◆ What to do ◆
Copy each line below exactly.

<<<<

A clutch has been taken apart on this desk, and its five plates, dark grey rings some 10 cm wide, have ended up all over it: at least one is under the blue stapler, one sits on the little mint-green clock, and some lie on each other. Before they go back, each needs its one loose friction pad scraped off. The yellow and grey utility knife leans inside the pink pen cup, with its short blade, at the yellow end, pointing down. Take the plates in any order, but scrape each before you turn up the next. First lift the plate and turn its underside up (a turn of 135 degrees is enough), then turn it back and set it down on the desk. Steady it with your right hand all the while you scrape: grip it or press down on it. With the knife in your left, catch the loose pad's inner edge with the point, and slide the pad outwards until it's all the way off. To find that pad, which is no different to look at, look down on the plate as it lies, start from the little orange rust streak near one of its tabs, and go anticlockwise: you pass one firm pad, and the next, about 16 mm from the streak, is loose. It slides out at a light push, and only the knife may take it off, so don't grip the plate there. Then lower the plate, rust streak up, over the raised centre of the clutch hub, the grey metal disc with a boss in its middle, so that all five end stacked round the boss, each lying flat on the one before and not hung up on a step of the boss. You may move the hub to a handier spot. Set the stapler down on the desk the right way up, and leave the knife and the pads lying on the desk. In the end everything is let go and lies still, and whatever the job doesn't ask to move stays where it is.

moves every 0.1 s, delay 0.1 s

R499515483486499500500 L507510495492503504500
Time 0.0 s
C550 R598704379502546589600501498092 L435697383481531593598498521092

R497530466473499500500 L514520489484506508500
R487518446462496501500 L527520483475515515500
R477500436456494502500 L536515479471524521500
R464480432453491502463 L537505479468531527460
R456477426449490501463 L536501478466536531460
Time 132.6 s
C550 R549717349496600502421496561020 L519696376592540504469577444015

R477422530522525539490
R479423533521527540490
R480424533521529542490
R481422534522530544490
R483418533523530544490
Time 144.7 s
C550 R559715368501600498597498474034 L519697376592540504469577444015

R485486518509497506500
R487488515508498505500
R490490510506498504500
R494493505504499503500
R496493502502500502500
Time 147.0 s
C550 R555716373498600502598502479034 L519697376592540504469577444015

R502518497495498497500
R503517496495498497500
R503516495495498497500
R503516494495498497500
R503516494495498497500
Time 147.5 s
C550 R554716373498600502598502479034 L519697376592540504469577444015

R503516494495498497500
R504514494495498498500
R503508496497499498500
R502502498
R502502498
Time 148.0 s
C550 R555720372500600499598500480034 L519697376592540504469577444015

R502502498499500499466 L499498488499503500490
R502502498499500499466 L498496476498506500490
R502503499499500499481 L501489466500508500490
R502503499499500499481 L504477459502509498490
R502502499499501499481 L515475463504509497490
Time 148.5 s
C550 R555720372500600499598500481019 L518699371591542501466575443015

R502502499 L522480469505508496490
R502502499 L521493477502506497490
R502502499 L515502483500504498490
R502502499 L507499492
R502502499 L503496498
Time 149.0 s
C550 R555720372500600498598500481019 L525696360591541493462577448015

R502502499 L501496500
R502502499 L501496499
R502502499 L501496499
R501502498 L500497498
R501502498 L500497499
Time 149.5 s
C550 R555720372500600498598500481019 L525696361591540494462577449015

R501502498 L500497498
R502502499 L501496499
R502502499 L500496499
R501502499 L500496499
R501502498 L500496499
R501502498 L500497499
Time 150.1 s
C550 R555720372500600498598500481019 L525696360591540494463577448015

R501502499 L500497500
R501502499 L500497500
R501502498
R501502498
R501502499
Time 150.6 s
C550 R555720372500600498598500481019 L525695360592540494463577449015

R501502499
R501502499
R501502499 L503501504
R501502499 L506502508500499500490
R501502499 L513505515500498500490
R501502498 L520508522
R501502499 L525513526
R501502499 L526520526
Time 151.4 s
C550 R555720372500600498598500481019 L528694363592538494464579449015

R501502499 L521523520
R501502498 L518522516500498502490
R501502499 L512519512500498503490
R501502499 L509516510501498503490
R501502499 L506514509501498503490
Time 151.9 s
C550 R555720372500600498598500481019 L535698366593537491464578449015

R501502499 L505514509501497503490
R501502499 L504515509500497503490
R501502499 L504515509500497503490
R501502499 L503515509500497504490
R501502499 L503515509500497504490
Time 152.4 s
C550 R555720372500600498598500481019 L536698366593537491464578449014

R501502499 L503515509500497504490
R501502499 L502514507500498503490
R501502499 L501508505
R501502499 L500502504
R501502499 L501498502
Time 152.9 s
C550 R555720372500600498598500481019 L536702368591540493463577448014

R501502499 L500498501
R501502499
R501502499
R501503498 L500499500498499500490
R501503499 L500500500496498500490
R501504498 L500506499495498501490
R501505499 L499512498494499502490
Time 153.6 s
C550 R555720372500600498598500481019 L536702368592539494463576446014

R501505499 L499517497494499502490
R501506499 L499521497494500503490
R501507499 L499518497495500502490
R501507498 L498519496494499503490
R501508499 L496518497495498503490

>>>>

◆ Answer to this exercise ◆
A clutch has been taken apart on this desk, and its five plates, dark grey rings some 10 cm wide, have ended up all over it: at least one is under the blue stapler, one sits on the little mint-green clock, and some lie on each other. Before they go back, each needs its one loose friction pad scraped off. The yellow and grey utility knife leans inside the pink pen cup, with its short blade, at the yellow end, pointing down. Take the plates in any order, but scrape each before you turn up the next. First lift the plate and turn its underside up (a turn of 135 degrees is enough), then turn it back and set it down on the desk. Steady it with your right hand all the while you scrape: grip it or press down on it. With the knife in your left, catch the loose pad's inner edge with the point, and slide the pad outwards until it's all the way off. To find that pad, which is no different to look at, look down on the plate as it lies, start from the little orange rust streak near one of its tabs, and go anticlockwise: you pass one firm pad, and the next, about 16 mm from the streak, is loose. It slides out at a light push, and only the knife may take it off, so don't grip the plate there. Then lower the plate, rust streak up, over the raised centre of the clutch hub, the grey metal disc with a boss in its middle, so that all five end stacked round the boss, each lying flat on the one before and not hung up on a step of the boss. You may move the hub to a handier spot. Set the stapler down on the desk the right way up, and leave the knife and the pads lying on the desk. In the end everything is let go and lies still, and whatever the job doesn't ask to move stays where it is.

moves every 0.1 s, delay 0.1 s

R499515483486499500500 L507510495492503504500
Time 0.0 s
C550 R598704379502546589600501498092 L435697383481531593598498521092

R497530466473499500500 L514520489484506508500
R487518446462496501500 L527520483475515515500
R477500436456494502500 L536515479471524521500
R464480432453491502463 L537505479468531527460
R456477426449490501463 L536501478466536531460
Time 132.6 s
C550 R549717349496600502421496561020 L519696376592540504469577444015

R477422530522525539490
R479423533521527540490
R480424533521529542490
R481422534522530544490
R483418533523530544490
Time 144.7 s
C550 R559715368501600498597498474034 L519697376592540504469577444015

R485486518509497506500
R487488515508498505500
R490490510506498504500
R494493505504499503500
R496493502502500502500
Time 147.0 s
C550 R555716373498600502598502479034 L519697376592540504469577444015

R502518497495498497500
R503517496495498497500
R503516495495498497500
R503516494495498497500
R503516494495498497500
Time 147.5 s
C550 R554716373498600502598502479034 L519697376592540504469577444015

R503516494495498497500
R504514494495498498500
R503508496497499498500
R502502498
R502502498
Time 148.0 s
C550 R555720372500600499598500480034 L519697376592540504469577444015

R502502498499500499466 L499498488499503500490
R502502498499500499466 L498496476498506500490
R502503499499500499481 L501489466500508500490
R502503499499500499481 L504477459502509498490
R502502499499501499481 L515475463504509497490
Time 148.5 s
C550 R555720372500600499598500481019 L518699371591542501466575443015

R502502499 L522480469505508496490
R502502499 L521493477502506497490
R502502499 L515502483500504498490
R502502499 L507499492
R502502499 L503496498
Time 149.0 s
C550 R555720372500600498598500481019 L525696360591541493462577448015

R502502499 L501496500
R502502499 L501496499
R502502499 L501496499
R501502498 L500497498
R501502498 L500497499
Time 149.5 s
C550 R555720372500600498598500481019 L525696361591540494462577449015

R501502498 L500497498
R502502499 L501496499
R502502499 L500496499
R501502499 L500496499
R501502498 L500496499
R501502498 L500497499
Time 150.1 s
C550 R555720372500600498598500481019 L525696360591540494463577448015

R501502499 L500497500
R501502499 L500497500
R501502498
R501502498
R501502499
Time 150.6 s
C550 R555720372500600498598500481019 L525695360592540494463577449015

R501502499
R501502499
R501502499 L503501504
R501502499 L506502508500499500490
R501502499 L513505515500498500490
R501502498 L520508522
R501502499 L525513526
R501502499 L526520526
Time 151.4 s
C550 R555720372500600498598500481019 L528694363592538494464579449015

R501502499 L521523520
R501502498 L518522516500498502490
R501502499 L512519512500498503490
R501502499 L509516510501498503490
R501502499 L506514509501498503490
Time 151.9 s
C550 R555720372500600498598500481019 L535698366593537491464578449015

R501502499 L505514509501497503490
R501502499 L504515509500497503490
R501502499 L504515509500497503490
R501502499 L503515509500497504490
R501502499 L503515509500497504490
Time 152.4 s
C550 R555720372500600498598500481019 L536698366593537491464578449014

R501502499 L503515509500497504490
R501502499 L502514507500498503490
R501502499 L501508505
R501502499 L500502504
R501502499 L501498502
Time 152.9 s
C550 R555720372500600498598500481019 L536702368591540493463577448014

R501502499 L500498501
R501502499
R501502499
R501503498 L500499500498499500490
R501503499 L500500500496498500490
R501504498 L500506499495498501490
R501505499 L499512498494499502490
Time 153.6 s
C550 R555720372500600498598500481019 L536702368592539494463576446014

R501505499 L499517497494499502490
R501506499 L499521497494500503490
R501507499 L499518497495500502490
R501507498 L498519496494499503490
R501508499 L496518497495498503490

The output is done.